Another beat remake, but this one shoves in a muffled wood-block rhythm on the offbeat that isn't in the original nor, for that matter, any of the other beat remakes. Very distracting and cheap-sounding.

DJ Kushingham Productions:


What lies at the bottom of the barrel? Another instrumental “remake” that's actually just an original beat. This is the laziest, most annoying one yet, a lethargic dirge that shuffles between two notes. With prominent bongos. By the time the trap drums and twinkling lead line comes in, it sounds more like a Three 6 Mafia lift than a “White Iverson” lift. And no, you don't get any points for ripping off something I like better if your beat sucks this much.

“DJ Kushingham” is a great name, though.

Money Woe (Acapella):


CHRIST WHY

***

“White Iverson” isn't impossible to successfully translate. Most of these covers did a mixed job of it, but out of all the options, Grace Mitchell does the best job at flipping the song and adding new dimensions to it. Honorable mentions go to Delux Twins and DJ Pro Code. Gotta give some love to Krojoe and Shady Boy Pi even if what they made wasn't “White Iverson.”

This might surprise you, but listening to all these different takes on “White Iverson” doesn't destroy or wear out my love for the song.
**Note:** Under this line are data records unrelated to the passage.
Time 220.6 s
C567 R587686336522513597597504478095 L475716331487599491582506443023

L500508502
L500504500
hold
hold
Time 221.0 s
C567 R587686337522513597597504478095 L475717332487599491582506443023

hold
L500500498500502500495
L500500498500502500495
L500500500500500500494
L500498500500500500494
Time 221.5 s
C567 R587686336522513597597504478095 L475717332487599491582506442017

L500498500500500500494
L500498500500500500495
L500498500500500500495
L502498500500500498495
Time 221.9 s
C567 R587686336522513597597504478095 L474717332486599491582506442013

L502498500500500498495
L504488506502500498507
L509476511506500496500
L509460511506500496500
I'm listening to the original again as we speak, with a new appreciation for how delicate the mix of elements needed to be for it to come off right. How much the song's heart relied on Post's particular talent for words and sounds. Actually kind of sad that he went straight into self-parody with "Congratulations" instead of building a larger discography as an underground rapper doing what he does best. But we'll always have "White Iverson." And "White Iverson." Also "White Iverson." "Don't forget about "White Iverson"!